When someone is trapped inside the wrong body
There is a place between reality and make-believe where strangers dwell. They are unable to fully integrate into a world of clear definitions but equally unwilling to pretend that they are something they are not. It’s in that gray and lonely place that Meredith lives.
She’s a transsexual, and although she says she is comfortable with who she is, the loneliness can become unbearable, because she exists on the fringes of a culture that still considers humans trapped in the wrong bodies as freaks.
Meredith isn’t her real name, but I will respect her desire for anonymity. She was born a boy, but sensed from an early age that the true person within her, the one she wanted to be, was a girl. She identified with the Sallys around her, not the Michaels.
She has e-mailed me for years, urging me to publicize the plight of those often arrested by the police and beaten by thugs for very little reason, other than the clothes they wear, the manners they assume and the gender lines they cross. She became more persistent in her demand for attention when Times sportswriter Mike Penner courageously announced in print that he was transsexual and would reemerge as Christine Daniels.
So Meredith and I met for the first time in person at a Santa Monica deli, and I’ve got to say there’s no way she could have gone unnoticed in the world. She is 6-feet-4, with spike heels adding at least another inch to her height, and skinny as a chopstick. Her blond hair is frizzy and ponytailed, her red blouse partially open to reveal a tattoo near her navel, her ankle-length pants as tight as paint.
Her voice and mannerisms -- a head tilt, a flutter of brilliant blue eyes, a giggle -- are definitely female, aided by a five-year regimen of estrogen that is altering the nature of her body. She has very little hope of ever being be able to afford the surgery that would make the transition complete.
“I am happy with who I am,” she declares without hesitation, showing me a driver’s license that identifies her as female. But still there is that loneliness she admits to, an uneasy notion that not everyone else is happy with who she is. “I’m OK with that,” she says. “It’s all right to be lonely.”
At 51, she has been diagnosed bipolar and lives on the edge of downtown’s skid row on an $870-a-month state disability allotment. She supplements that, she admits, with occasional sexual encounters. “I’m not a prostitute,” she says, with a nervous laugh, “I’m a whore,” meaning she’s not a professional, she’s just an opportunist.
She has attempted suicide by slashing her wrists, and sought to blur her pain through alcohol and drugs. “There were times,” she says, “when I didn’t even want to get out of bed.” In an effort to reestablish contact with an abusive and alcoholic father, she telephoned him. He swore at her and hung up.
It is only now, after hormones and therapy, that Meredith is able to declare who she is and to be respected by those who know her.
Her mother, who died several years ago, accepted her without condemnation.
Acceptance, Meredith feels, is a question of respect. “I find,” she adds, “that if I am gracious to others, they are gracious to me.”
Why write now about someone in such an isolated state, living on the fringe of a society that finds transsexuals an anomaly?
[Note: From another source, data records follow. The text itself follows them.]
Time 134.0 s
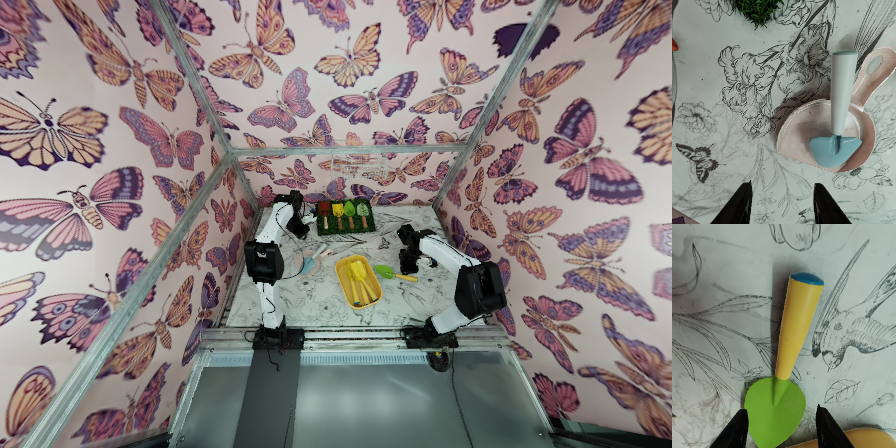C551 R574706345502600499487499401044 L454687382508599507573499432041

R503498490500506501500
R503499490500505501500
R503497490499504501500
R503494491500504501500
Because, as members of the human family, they deserve identity. Meredith emphasizes that transsexuals are not transvestites, the men and women who cross-dress. Transsexuals make the change emotionally and often physically. They become, in effect, someone else.
“I have a great body, killer legs and a good face,” Meredith says with a flip of a wrist, but these are the pleas of a person still not fully detached from what she had once been, a man who fathered a child with a lover who now shuns the woman Meredith has become. Her son screamed, “I hate you!” when Meredith tried to make contact with him.
What some see as a person with a cultural deformity, I see as a vulnerable victim of nature’s caprice, a mismatch between the brain and body that confuses the sexuality of an embryo and results in the anguish of indecision. I have admiration for those who, as adults, decide and declare who they are -- even though I know that they probably will always be uneasy with themselves, always a part of the lonely places we create in the world we know.
“This,” Meredith says, referring to her own status as a man who evolved into a woman, “allows me to see life from both sides. It’s an opportunity that few are granted.”
Then she crosses the street to wait at a bus stop, tall and regal in the physiology that will forever set her apart.